Nan strolled along St. Charles Avenue, a lonely figure in the fog. She hadn’t planned to walk far, just a couple of blocks or so to clear her head. “Something isn’t right.” She spoke to nobody in particular, just to the passing traffic. She made one turn and then another and suddenly was on the edge of the warehouse district. She read a small plaque on an adjoining brick wall. “St. Zita’s Cathedral. Wow, I must have walked further than I thought.”
Nan McHough was a reporter for the New Orleans Herald Bagatelle, a competing newspaper in the old city. However, the Bagatelle tended to feature the more sensational side of the news. Her morning walk was the result of her discontentment of being the subject of interest in the homicide of a local street person.
The cold brick of the cathedral contrasted to the warm damp air around her. She made her way to the front entrance and pulled on the door. To her surprise it swung open. She had been to St. Zitas many times before, but never on a foggy September morning.
The musty smell of the old church tickled her nose as she stepped into the vestibule. As her eyes focused in the darkness she could see others moving about in the sanctuary. She was not Catholic but slipped into a pew near the back of the room.
The statue of St. Zita was surrounded by candles as were a number of other places in the sanctuary.
Nan felt a kneeling rail next to her shins. Seconds later she collapsed to her knees and began praying softly. Her long brown hair draped over the pew in front of her and her forehead touched her folded hands.

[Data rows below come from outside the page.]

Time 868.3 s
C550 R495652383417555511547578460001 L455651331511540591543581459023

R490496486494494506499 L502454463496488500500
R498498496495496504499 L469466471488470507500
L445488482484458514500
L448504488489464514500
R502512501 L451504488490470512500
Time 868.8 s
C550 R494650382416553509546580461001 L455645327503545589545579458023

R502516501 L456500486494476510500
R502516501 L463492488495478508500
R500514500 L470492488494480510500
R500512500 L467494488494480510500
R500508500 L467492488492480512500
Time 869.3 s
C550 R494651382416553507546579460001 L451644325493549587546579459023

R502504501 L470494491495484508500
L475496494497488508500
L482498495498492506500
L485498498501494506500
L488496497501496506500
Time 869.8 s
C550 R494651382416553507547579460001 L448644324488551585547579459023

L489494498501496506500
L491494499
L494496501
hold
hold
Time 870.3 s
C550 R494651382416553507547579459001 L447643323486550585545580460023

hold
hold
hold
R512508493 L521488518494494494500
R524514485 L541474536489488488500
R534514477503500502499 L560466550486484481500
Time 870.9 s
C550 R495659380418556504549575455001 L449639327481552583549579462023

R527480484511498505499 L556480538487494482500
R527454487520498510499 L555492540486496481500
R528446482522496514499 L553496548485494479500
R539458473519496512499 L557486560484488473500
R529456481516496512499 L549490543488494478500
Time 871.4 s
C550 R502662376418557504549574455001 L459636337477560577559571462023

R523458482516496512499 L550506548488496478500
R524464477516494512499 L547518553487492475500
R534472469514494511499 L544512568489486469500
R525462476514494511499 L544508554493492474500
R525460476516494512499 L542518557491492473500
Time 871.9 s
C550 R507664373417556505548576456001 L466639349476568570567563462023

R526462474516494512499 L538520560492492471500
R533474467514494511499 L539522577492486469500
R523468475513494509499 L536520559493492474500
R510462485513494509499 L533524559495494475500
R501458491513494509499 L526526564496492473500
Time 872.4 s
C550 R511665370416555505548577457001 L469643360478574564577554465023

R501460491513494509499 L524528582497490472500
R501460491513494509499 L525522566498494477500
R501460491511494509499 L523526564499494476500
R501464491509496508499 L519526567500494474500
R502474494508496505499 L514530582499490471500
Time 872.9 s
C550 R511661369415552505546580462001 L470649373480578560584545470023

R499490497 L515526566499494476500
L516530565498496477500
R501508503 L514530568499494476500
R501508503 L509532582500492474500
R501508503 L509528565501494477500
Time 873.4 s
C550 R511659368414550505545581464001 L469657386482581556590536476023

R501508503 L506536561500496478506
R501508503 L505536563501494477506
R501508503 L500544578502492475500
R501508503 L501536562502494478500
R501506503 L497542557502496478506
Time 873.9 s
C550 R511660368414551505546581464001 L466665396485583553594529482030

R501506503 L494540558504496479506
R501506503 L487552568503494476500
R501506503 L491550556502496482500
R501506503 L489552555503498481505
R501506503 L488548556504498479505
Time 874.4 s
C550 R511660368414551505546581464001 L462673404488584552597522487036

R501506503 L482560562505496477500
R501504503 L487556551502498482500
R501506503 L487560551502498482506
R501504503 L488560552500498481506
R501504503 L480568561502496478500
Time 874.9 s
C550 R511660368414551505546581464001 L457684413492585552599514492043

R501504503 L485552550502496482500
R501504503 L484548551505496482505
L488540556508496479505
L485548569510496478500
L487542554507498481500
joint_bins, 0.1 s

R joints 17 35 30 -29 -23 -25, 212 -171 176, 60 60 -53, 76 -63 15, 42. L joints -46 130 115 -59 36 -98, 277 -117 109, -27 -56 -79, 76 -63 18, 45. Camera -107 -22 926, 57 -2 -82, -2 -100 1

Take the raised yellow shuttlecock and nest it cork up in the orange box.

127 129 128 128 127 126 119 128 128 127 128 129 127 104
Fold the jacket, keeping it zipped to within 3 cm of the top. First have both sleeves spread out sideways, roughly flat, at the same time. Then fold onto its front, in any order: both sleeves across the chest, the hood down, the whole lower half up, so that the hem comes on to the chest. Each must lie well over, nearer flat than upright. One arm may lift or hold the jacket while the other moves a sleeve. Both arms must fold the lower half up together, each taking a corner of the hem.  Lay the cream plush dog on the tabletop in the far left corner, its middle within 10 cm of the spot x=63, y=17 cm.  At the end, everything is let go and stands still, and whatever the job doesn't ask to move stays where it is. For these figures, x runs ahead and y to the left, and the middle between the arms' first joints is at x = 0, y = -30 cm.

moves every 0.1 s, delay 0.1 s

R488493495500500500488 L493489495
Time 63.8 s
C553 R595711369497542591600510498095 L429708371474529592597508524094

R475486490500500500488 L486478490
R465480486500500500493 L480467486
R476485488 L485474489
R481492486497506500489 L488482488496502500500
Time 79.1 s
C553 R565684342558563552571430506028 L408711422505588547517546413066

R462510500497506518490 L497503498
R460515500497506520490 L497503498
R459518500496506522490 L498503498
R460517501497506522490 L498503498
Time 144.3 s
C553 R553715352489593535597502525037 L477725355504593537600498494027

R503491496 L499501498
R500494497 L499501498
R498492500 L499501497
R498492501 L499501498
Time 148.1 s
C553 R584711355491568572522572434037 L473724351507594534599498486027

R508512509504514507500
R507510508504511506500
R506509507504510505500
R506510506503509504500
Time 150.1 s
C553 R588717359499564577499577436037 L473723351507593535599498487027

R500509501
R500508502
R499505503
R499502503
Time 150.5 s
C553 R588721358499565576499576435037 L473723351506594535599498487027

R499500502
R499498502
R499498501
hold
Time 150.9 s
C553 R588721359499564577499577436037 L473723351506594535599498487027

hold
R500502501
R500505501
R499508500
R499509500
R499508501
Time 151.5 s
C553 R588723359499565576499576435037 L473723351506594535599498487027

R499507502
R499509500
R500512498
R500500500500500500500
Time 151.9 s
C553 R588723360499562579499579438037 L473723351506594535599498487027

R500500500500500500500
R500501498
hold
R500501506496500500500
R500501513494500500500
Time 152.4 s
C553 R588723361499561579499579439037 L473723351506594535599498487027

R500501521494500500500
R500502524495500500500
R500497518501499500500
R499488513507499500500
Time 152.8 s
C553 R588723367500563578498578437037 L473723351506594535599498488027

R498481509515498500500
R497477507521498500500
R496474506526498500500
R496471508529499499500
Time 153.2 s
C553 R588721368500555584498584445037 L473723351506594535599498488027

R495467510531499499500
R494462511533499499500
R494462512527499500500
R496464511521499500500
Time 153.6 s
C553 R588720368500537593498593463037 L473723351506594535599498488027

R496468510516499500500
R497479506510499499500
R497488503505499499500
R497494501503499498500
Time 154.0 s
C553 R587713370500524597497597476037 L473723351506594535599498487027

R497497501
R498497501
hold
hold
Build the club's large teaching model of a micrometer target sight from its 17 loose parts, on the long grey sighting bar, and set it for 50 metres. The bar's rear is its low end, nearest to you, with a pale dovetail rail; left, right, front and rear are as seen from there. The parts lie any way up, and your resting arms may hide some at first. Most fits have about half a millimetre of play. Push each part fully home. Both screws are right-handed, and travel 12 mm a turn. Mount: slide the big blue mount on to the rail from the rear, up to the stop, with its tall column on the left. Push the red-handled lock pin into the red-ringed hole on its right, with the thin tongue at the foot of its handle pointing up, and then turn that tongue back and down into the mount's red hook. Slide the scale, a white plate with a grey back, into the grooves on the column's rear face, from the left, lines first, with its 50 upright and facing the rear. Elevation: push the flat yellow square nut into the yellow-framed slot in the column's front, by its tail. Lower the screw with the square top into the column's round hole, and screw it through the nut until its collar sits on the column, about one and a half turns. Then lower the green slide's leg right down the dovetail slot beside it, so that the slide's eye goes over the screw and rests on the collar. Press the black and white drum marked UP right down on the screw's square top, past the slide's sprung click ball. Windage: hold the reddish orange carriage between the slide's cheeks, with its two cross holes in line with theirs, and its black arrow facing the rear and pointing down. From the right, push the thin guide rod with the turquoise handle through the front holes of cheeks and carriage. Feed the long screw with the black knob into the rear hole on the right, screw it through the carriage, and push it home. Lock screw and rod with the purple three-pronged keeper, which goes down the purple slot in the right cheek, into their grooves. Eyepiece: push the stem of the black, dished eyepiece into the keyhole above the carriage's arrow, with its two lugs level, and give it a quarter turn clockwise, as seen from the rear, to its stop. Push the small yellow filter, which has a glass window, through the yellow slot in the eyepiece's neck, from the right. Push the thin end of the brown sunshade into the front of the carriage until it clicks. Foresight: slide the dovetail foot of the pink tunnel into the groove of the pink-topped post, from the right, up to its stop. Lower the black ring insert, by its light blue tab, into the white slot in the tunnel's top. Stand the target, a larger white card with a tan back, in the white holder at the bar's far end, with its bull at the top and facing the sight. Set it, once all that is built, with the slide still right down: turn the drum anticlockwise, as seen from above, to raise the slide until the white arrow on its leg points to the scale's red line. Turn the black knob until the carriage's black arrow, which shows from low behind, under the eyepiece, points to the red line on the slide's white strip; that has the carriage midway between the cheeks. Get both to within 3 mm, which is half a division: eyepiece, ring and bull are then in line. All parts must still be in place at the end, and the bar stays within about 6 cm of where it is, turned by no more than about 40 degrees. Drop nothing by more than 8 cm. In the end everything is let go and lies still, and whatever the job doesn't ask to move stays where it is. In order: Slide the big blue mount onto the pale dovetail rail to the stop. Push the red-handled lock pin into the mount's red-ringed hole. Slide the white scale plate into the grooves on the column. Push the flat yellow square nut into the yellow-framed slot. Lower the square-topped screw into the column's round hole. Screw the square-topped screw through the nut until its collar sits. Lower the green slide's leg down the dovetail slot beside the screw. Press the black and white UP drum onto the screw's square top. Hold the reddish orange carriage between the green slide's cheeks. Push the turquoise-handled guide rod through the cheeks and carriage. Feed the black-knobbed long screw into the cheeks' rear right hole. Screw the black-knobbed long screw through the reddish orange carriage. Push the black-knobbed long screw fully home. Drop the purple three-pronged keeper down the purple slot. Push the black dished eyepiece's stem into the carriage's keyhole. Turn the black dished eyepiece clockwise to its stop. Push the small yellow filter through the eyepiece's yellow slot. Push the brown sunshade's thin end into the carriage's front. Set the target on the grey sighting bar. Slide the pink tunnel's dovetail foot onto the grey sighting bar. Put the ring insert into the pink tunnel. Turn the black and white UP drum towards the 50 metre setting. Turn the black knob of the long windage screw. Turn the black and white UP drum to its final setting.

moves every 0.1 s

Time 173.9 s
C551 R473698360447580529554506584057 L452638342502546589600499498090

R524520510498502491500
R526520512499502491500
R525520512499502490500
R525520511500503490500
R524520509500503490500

“Lord, is heaven waiting for me? Why am I here? Am I such a sinner that I can go no longer in this life? Why don’t You just take me away right now? Tale me before I harm someone or before I fall so far from grace that You will never want me in Your presence. Forgive me Lord, my sins I know mount like snow in the mountains. I am not worthy to even be in this Holy place, but You already know that.” A tear ran down her cheek, but she caught it with her index finger. Another tear followed.
She glanced around the sanctuary, the ghost like movement of a handful of people around the altar distracted her for a split second. She bit her lip, but emotion suddenly overcame her.
“Precious Jesus, what am I to do?” Tears gushed from her eyes and she felt her body heave.
“Ma’am, are you okay?” A young male voice over her shoulder startled her.
Nan jerked her head around. The pale face of a young priest was crouching at her side. “Uh, oh, like, uh, I was just praying.” She paused for a second. “And, feeling sorry for myself.”
“Oh, I’m sorry I disturbed you.” The young man straightened from his crouched position. “But, if you would like to talk.” He smoothed his gown. “I’m Father Bossest.”
“Oh, I’m not Catholic. I’m sorry I barged into your church.” Nan started to get up.
“No, please, you are welcome here to pray. This is God’s sanctuary, and last I heard, he didn’t give out name cards at the door.”
Nan felt the heat of embarrassment flood her face. “Thank you, but I really should be going.”
“You’re welcome here anytime.” The young priest stepped aside so Nan could exit.
When she stood she noted that she was considerably taller than the priest. “I can find my way out.”
He leaned on a pew back. “Interesting way to put it. From what I heard you are having a difficult time finding your way out of something.”
“Oh, you heard.”
He chuckled. “Only the last part and the sobs. But, child, the Lord heard every word, and believe me, no matter what, when the world sets against you, He is on your side.”
Nan extended her hand to the priest. “Thank you father.”
He took her hand. “Drop in anytime and we can talk over coffee. But, do understand, anytime a prayer from the soul is issued, the Lord hears it – here at Zita’s or anywhere. God be with you.”
Nan released the priest’s hand. “And with you also.” She pushed through the cathedral door and onto the street. The fog had lifted somewhat.